If we allow an expanded scope to Bayesian inference we may view Dennett’s poetic interpretation of Darwinian processes as being supported by their most powerful mathematical formulation.
An important aspect of these mathematics is that they apply not only to natural selection but also to any generalized evolutionary processes where inherited traits change in frequencies between generations. As noted by the cosmologists Conlon and Gardner (8):

Specifically, Price’s equation of evolutionary genetics has generalized the concept of selection acting upon any substrate and, in principle, can be used to formalize the selection of universes as readily as the selection of biological organisms.

Given that the Price equation is a general mathematical framework for evolutionary change, its Bayesian interpretation allows us to consider all evolutionary change as due to the accumulation of evidence-based knowledge. So quantum theory (9), biology (10), neural-based behaviour (11) and culture (12) may all be understood in terms of such evolutionary processes. Thus a wide scope of subject matters may be unified within a single philosophical and mathematical framework.


1. Jaynes, Edwin T. Probability Theory: the logic of science. Cambridge : Cambridge University Press, 2003.
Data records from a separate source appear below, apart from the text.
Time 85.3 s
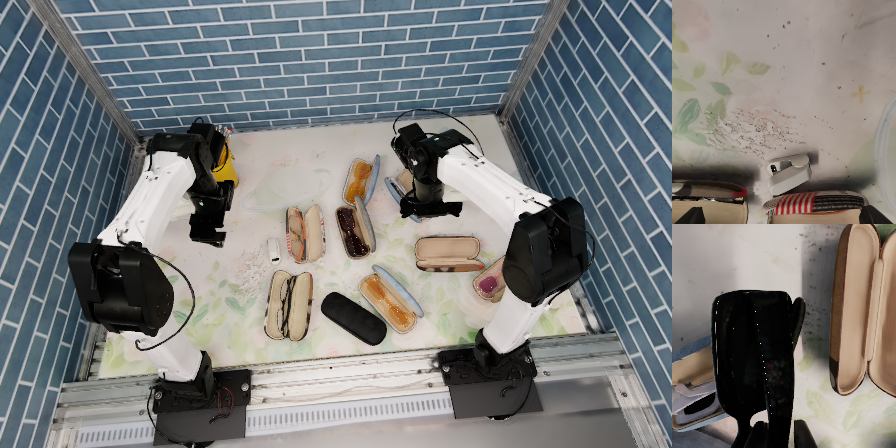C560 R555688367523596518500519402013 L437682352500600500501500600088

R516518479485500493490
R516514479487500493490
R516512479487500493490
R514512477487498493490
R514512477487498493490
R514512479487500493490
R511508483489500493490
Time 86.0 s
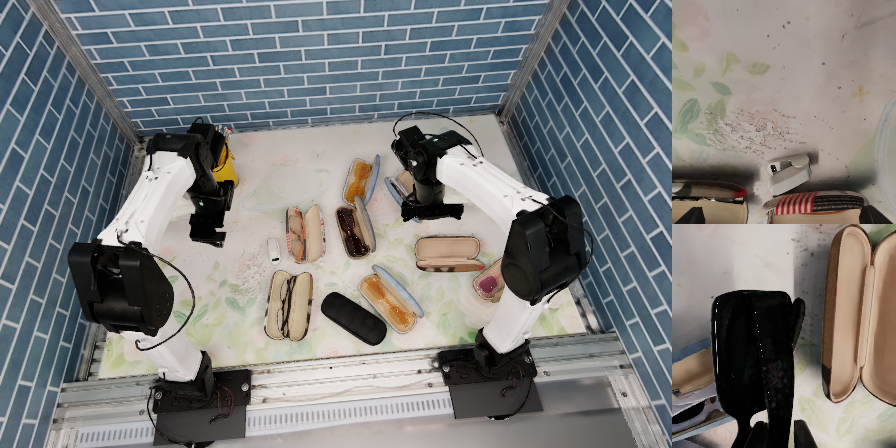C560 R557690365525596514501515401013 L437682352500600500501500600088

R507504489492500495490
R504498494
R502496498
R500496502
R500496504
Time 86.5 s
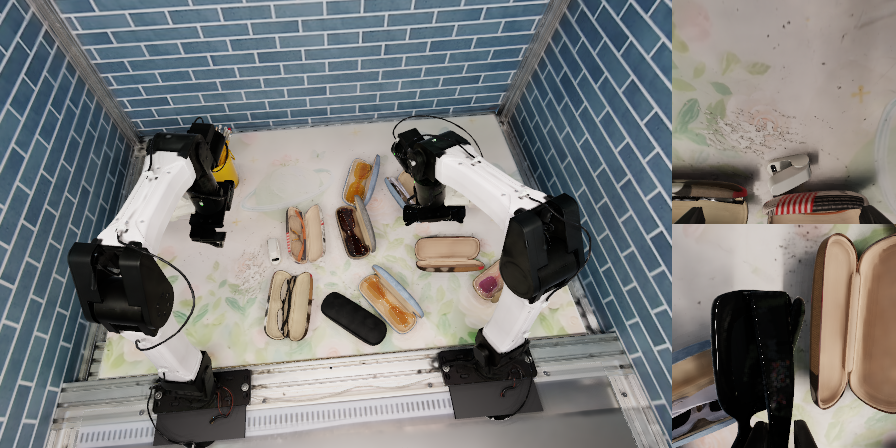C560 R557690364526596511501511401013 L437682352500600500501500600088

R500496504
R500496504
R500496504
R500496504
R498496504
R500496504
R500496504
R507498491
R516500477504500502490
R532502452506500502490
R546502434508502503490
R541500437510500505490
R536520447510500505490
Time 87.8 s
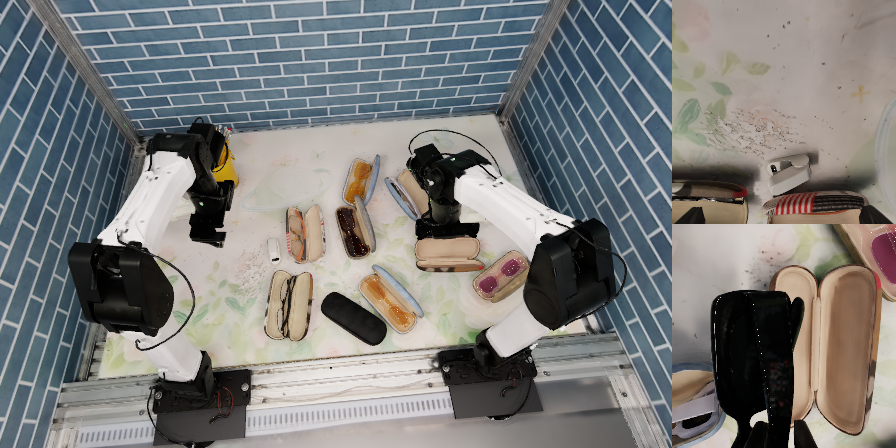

2. Fisher, R.A. The Genetical Theory of Natural Selection. s.l. : Clarendon Press, Oxford, 1930.

3. Wikipedia. George R. Price. Wikipedia. [Online] [Cited: September 30, 2015.]

4. Natural selection. V. How to read the fundamental equations of evolutionary change in terms of information theory. Frank, S.A. s.l. : Journal of Evolutionary Biology , 2012, Vols. 25:2377-2396.

5. Wikipedia. Bayesian Inference. Wikipedia. [Online] [Cited: September 26, 2015.]

6. Campbell, John O. Darwin Does Physics. s.l. : createspace, 2014.

7. Dennett, Daniel. Darwin's Dangerous Idea. 1995. ISBN-10: 068482471X.

8. Cosmological natural selection and the purpose of the universe. Conlon, Joseph and Andy, Gardner. 2013.

9. Quantum Darwinism. Zurek, Wojciech H. 2009, Nature Physics, vol. 5, pp. 181-188.

10. Darwin, Charles. The Origin of Species. sixth edition. New York : The New American Library - 1958, 1872. pp. 391 -392.

11. Selectionist and evolutionary approaches to brain function: a critical appraisal. Fernando, Chrisantha, Szathmary, Eros and Husbands, Phil. s.l. :, 2012, Computational Neuroscience.

12. Towards a unified science of cultural evolution. Mesoudi, Alex , Whiten, Andrew and Laland, Kevin N. . 2006, BEHAVIORAL AND BRAIN SCIENCES.

13. A framework for the unification of the behavioral sciences. Gintis, Herbert. s.l. :, 2007, BEHAVIORAL AND BRAIN SCIENCES.